Piyasalar

KURAN HER ŞEY MİDİR?

Punto:

Kuran her şey değildir,sadece her şeyin temel ilkelerinini vazeden ilahi bir kitaptır.

Bir yönetim kitabı,iktisat kitabı,hukuk kitabı,tıp kitabı,psikoloji kitabı vs  değildir,ama bunların temelidir.
Eğer bu temel üzerine duvarları örmez,çatısını kapatmaz,ıslak zeminini,mutfağını,salonunu tefriş etmezseniz içinde yaşayamazsınız.İçini hangi düzeyde donatırsanız o düzeyde yaşanabilir kılarsınız.

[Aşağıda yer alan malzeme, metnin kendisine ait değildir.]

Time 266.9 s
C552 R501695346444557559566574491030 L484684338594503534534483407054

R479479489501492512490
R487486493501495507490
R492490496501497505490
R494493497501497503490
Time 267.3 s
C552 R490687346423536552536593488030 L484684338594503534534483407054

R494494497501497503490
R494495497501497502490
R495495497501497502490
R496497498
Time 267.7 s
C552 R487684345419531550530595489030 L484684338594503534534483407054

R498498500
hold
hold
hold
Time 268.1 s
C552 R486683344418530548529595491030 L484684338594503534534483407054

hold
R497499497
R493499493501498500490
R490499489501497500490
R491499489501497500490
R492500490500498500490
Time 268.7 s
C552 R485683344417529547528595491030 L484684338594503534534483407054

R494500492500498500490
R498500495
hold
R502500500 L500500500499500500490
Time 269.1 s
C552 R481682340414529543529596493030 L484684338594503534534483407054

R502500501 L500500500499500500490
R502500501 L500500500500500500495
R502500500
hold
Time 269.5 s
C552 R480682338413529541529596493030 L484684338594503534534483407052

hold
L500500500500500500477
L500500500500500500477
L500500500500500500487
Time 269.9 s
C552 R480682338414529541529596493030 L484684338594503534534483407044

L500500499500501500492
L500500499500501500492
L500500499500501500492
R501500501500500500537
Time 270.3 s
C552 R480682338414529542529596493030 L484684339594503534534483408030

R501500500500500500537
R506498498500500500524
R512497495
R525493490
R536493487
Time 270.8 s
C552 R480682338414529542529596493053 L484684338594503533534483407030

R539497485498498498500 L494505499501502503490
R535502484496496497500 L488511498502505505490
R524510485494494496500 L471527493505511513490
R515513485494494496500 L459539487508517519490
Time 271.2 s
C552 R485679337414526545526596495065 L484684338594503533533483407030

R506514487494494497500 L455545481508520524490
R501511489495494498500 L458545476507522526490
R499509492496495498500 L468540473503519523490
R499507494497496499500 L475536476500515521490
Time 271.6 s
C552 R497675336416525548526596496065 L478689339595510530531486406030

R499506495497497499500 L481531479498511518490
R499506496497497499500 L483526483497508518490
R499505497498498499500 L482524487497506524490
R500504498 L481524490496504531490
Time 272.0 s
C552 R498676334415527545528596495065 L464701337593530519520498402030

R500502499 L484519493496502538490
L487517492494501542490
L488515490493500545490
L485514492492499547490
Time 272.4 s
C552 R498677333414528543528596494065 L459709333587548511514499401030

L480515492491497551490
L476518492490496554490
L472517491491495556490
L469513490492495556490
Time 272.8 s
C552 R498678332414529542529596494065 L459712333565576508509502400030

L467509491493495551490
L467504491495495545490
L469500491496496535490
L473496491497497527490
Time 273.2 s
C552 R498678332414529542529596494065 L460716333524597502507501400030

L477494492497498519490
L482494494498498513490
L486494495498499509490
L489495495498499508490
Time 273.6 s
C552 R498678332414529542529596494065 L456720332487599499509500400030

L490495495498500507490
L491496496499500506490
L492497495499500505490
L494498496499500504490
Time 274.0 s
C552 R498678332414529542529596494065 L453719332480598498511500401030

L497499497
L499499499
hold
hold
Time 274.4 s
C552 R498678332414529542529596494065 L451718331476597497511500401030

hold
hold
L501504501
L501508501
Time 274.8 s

Kuran ancak böyle hayat kitabı olur.

Aslında İslam dünyasının geri kalmışlığının önemli bir nedeni de “Kuran her şeydir”söylemidir.
Öyle ya her şey olduğuna göre senin bir şey yapmana gerek olmadığı gibi ihtiyaç da yoktur.

Kurumsal alt yapıya,sisteme ne gerek var,isteyen ihtiyaç duyduğu her şeyi içinde bulur zaten.

İnsan hakları diyorsun,en büyük insan hakkı Kuran’da diyoruz.
Çocuk hakları,işçi hakları,hayvan hakları diyoruz aynı söylem.Peki bunları amaç edinen kurumlar nerede.Bireysel çabaların ötesinde ve üstünde örgütlü çaba olmadan evrensel çıktı üretilebilir mi.
Kuran her şey ise niye her şeyde gerisin.
Batı modern hukuk,eğitim ve finansal kurumlarıyla  aramızdaki mesafeyi kapanması zor biçimde açtı.
Ne kadar geri kaldığımızı fark ettiğimizde de,bu kurumları batıdan ithal etmekten başka çaremiz kalmamıştı zaten.

Ekonomik kuram,kurum,sistem tasarımı yapamadık.
Yönetim modelleri üzerine kafa yormadık, kapitalizmi,kominiz mi,hatta demokrasiyi bile kıyasıya eleştirdik ama öykündümümüz “adalet” dışında  bu sistemlere alternatif bir siyasal sistem/kurum inşa edemedik.

Oysa ileri ve geri kalmış ülkeleri incelediğimizde aradaki temel farkın “kurumsallaşma”olduğu,
temellerinin sağlam olup olmamasından ziyade erken yola çıkmaya,kurumsallaşmayı tamamlamaya bağlı olduğu görülür.
Batı aslında çoğu şeyini;özellikle finansal sistemleri,kurumları erken kurmasına borçludur.Eksikliklerini yolda tamamlamıştır.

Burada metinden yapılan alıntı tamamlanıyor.